Пинки бросилась к нему.

— Почему ты тогда так испугался, раз у тебя такое на стене?

— Не хотелось бы, чтобы тебя постигла такая участь.

— Меня?! На такое меня точно никто не вынудит!

— Это ты только так думаешь.

Лукас остановился у своего стола. На мгновение он замялся, но вместо того, чтобы сесть за стол, резко захлопнул ӧссенскую книгу. Затем повернулся к Пинки, оперся о стол и посмотрел на нее.

— Ну же, Пинкертинка. Давай оставим все это? — произнес он.— Выкладывай уже.

Его убаюкивающий голос растворял всю ее уверенность, но она должна была держаться.

— Я… я не понимаю…

— Пинкертинка!

Она лишь беспомощно качала головой. И храбро, изо всех сил, старалась удержать на лице улыбку, однако уже ясно чувствовала, что все это может закончиться плачем.

Лукас вздохнул. Он подошел к Пинки, обнял ее за плечи и отвел к дивану.
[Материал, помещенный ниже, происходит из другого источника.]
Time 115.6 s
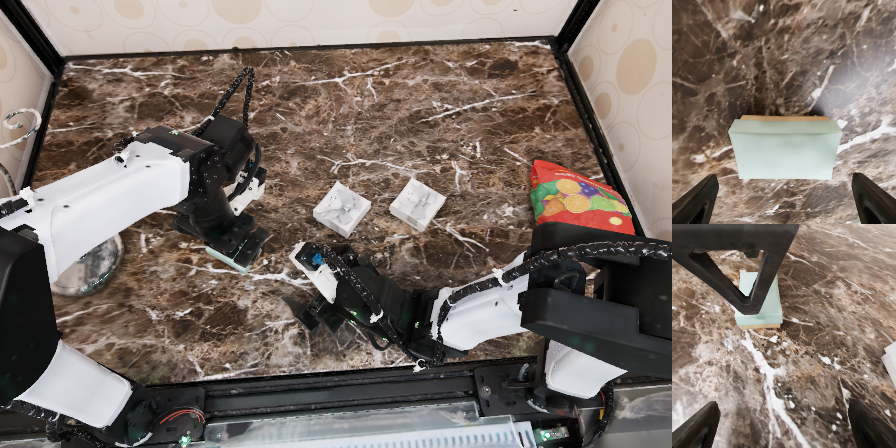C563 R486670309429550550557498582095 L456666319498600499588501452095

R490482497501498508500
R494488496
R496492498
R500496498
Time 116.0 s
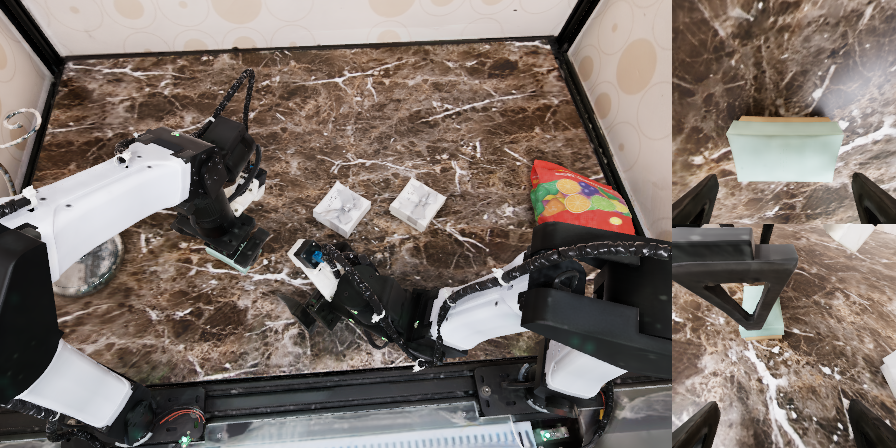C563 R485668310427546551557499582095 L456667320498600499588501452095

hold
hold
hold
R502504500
Уселся поудобнее и заложил руки за голову. Она же сидела неудобно, опустив руки на колени — на море невозможных рюшечек, под которыми неудержимо тряслись ее колени. «Я должна молчать,— внушала она себе.— Нет, я не смогу молчать, если он начнет спрашивать,— пришлось ей признать.— Если он настойчиво взглянет на меня, я точно разревусь». При мысли о подобном взгляде в памяти неминуемо всплыло воспоминание об ужасном, душераздирающем случае с инопланетными глазами. «Какой ужас! Паутина раскаленной проволоки. Из трёигрӱ нет выхода».

Но глаза Лукаса были закрыты.

— Вот что забавно,— раздался его голос.— Ты боишься меня намного больше, чем их. Это большая ошибка. Что я, по-твоему, могу с тобой сделать? Позволь угадать. Я, старый насильник, затащу тебя в подвал и начну душить чулком. Конечно.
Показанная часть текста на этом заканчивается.